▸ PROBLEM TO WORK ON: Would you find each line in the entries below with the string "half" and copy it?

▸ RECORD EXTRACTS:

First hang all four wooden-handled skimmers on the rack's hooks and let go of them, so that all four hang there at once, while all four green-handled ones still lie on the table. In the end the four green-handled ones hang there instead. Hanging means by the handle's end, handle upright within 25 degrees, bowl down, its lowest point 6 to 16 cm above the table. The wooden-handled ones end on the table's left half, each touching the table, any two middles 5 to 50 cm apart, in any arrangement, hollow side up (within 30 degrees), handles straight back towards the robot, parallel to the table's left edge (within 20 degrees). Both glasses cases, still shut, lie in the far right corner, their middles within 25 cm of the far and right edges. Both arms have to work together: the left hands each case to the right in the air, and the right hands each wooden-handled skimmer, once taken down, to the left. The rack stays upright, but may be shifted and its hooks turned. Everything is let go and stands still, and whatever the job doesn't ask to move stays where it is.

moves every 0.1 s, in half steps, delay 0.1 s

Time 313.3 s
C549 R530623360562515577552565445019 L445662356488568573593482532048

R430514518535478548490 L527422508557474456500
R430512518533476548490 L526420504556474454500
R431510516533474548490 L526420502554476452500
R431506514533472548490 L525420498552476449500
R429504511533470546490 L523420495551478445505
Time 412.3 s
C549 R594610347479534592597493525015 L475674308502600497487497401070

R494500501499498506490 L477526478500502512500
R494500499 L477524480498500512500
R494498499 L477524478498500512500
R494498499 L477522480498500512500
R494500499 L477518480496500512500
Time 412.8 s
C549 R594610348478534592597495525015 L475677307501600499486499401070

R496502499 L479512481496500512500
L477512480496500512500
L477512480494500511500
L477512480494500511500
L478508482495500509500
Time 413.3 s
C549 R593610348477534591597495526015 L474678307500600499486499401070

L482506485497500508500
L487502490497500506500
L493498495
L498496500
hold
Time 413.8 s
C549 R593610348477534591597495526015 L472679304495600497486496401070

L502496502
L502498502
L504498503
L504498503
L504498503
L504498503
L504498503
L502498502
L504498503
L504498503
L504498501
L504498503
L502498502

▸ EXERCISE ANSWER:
First hang all four wooden-handled skimmers on the rack's hooks and let go of them, so that all four hang there at once, while all four green-handled ones still lie on the table. In the end the four green-handled ones hang there instead. Hanging means by the handle's end, handle upright within 25 degrees, bowl down, its lowest point 6 to 16 cm above the table. The wooden-handled ones end on the table's left half, each touching the table, any two middles 5 to 50 cm apart, in any arrangement, hollow side up (within 30 degrees), handles straight back towards the robot, parallel to the table's left edge (within 20 degrees). Both glasses cases, still shut, lie in the far right corner, their middles within 25 cm of the far and right edges. Both arms have to work together: the left hands each case to the right in the air, and the right hands each wooden-handled skimmer, once taken down, to the left. The rack stays upright, but may be shifted and its hooks turned. Everything is let go and stands still, and whatever the job doesn't ask to move stays where it is.
moves every 0.1 s, in half steps, delay 0.1 s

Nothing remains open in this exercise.